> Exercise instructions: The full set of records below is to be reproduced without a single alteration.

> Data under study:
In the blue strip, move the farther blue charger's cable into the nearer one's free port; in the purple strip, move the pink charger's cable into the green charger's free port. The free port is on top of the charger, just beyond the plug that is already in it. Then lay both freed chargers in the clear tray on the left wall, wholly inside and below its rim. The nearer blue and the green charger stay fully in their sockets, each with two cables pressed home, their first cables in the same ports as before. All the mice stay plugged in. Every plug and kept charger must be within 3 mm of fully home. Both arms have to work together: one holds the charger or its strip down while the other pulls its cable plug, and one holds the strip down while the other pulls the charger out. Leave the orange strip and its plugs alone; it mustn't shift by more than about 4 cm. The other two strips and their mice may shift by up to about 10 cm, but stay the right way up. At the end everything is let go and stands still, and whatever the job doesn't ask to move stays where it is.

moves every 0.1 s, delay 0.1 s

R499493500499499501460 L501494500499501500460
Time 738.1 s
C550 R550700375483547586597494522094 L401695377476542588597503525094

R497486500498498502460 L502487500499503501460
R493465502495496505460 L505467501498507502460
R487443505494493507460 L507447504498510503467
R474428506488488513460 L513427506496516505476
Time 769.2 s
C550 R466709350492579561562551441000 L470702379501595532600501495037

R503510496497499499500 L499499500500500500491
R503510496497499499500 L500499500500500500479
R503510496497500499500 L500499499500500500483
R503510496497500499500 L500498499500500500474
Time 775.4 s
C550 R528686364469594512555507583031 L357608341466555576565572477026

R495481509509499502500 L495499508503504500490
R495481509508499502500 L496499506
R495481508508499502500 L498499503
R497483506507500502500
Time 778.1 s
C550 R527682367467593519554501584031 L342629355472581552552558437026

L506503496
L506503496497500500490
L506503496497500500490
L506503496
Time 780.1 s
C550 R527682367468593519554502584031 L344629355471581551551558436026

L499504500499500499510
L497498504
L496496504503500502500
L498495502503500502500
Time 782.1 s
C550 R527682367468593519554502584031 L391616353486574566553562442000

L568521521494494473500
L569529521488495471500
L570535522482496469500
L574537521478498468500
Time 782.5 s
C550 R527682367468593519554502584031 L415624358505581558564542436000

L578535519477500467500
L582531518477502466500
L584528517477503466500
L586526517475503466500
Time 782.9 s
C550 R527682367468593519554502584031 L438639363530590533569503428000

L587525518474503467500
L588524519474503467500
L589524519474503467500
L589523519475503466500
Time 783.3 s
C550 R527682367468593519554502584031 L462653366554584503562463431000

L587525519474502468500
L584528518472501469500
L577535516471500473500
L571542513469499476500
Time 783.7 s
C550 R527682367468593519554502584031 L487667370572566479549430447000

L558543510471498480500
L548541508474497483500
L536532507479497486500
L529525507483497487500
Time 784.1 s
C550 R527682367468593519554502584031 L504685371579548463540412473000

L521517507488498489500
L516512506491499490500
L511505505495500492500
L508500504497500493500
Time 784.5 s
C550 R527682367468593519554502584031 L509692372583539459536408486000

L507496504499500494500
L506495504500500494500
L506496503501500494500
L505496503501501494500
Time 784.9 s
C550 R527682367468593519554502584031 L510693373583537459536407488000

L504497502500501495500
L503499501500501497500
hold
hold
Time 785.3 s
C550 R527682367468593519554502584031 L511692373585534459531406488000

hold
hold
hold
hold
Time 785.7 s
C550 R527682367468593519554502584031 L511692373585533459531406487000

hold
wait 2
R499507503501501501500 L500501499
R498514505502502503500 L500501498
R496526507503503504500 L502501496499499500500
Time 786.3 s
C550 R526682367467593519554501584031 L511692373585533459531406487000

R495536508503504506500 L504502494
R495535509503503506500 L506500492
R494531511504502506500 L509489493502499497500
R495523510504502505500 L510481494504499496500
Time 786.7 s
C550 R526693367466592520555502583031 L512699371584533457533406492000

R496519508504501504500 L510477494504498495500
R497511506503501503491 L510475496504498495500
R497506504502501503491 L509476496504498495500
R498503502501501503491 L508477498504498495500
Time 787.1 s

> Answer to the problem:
In the blue strip, move the farther blue charger's cable into the nearer one's free port; in the purple strip, move the pink charger's cable into the green charger's free port. The free port is on top of the charger, just beyond the plug that is already in it. Then lay both freed chargers in the clear tray on the left wall, wholly inside and below its rim. The nearer blue and the green charger stay fully in their sockets, each with two cables pressed home, their first cables in the same ports as before. All the mice stay plugged in. Every plug and kept charger must be within 3 mm of fully home. Both arms have to work together: one holds the charger or its strip down while the other pulls its cable plug, and one holds the strip down while the other pulls the charger out. Leave the orange strip and its plugs alone; it mustn't shift by more than about 4 cm. The other two strips and their mice may shift by up to about 10 cm, but stay the right way up. At the end everything is let go and stands still, and whatever the job doesn't ask to move stays where it is.

moves every 0.1 s, delay 0.1 s

R499493500499499501460 L501494500499501500460
Time 738.1 s
C550 R550700375483547586597494522094 L401695377476542588597503525094

R497486500498498502460 L502487500499503501460
R493465502495496505460 L505467501498507502460
R487443505494493507460 L507447504498510503467
R474428506488488513460 L513427506496516505476
Time 769.2 s
C550 R466709350492579561562551441000 L470702379501595532600501495037

R503510496497499499500 L499499500500500500491
R503510496497499499500 L500499500500500500479
R503510496497500499500 L500499499500500500483
R503510496497500499500 L500498499500500500474
Time 775.4 s
C550 R528686364469594512555507583031 L357608341466555576565572477026

R495481509509499502500 L495499508503504500490
R495481509508499502500 L496499506
R495481508508499502500 L498499503
R497483506507500502500
Time 778.1 s
C550 R527682367467593519554501584031 L342629355472581552552558437026

L506503496
L506503496497500500490
L506503496497500500490
L506503496
Time 780.1 s
C550 R527682367468593519554502584031 L344629355471581551551558436026

L499504500499500499510
L497498504
L496496504503500502500
L498495502503500502500
Time 782.1 s
C550 R527682367468593519554502584031 L391616353486574566553562442000

L568521521494494473500
L569529521488495471500
L570535522482496469500
L574537521478498468500
Time 782.5 s
C550 R527682367468593519554502584031 L415624358505581558564542436000

L578535519477500467500
L582531518477502466500
L584528517477503466500
L586526517475503466500
Time 782.9 s
C550 R527682367468593519554502584031 L438639363530590533569503428000

L587525518474503467500
L588524519474503467500
L589524519474503467500
L589523519475503466500
Time 783.3 s
C550 R527682367468593519554502584031 L462653366554584503562463431000

L587525519474502468500
L584528518472501469500
L577535516471500473500
L571542513469499476500
Time 783.7 s
C550 R527682367468593519554502584031 L487667370572566479549430447000

L558543510471498480500
L548541508474497483500
L536532507479497486500
L529525507483497487500
Time 784.1 s
C550 R527682367468593519554502584031 L504685371579548463540412473000

L521517507488498489500
L516512506491499490500
L511505505495500492500
L508500504497500493500
Time 784.5 s
C550 R527682367468593519554502584031 L509692372583539459536408486000

L507496504499500494500
L506495504500500494500
L506496503501500494500
L505496503501501494500
Time 784.9 s
C550 R527682367468593519554502584031 L510693373583537459536407488000

L504497502500501495500
L503499501500501497500
hold
hold
Time 785.3 s
C550 R527682367468593519554502584031 L511692373585534459531406488000

hold
hold
hold
hold
Time 785.7 s
C550 R527682367468593519554502584031 L511692373585533459531406487000

hold
wait 2
R499507503501501501500 L500501499
R498514505502502503500 L500501498
R496526507503503504500 L502501496499499500500
Time 786.3 s
C550 R526682367467593519554501584031 L511692373585533459531406487000

R495536508503504506500 L504502494
R495535509503503506500 L506500492
R494531511504502506500 L509489493502499497500
R495523510504502505500 L510481494504499496500
Time 786.7 s
C550 R526693367466592520555502583031 L512699371584533457533406492000

R496519508504501504500 L510477494504498495500
R497511506503501503491 L510475496504498495500
R497506504502501503491 L509476496504498495500
R498503502501501503491 L508477498504498495500
Time 787.1 s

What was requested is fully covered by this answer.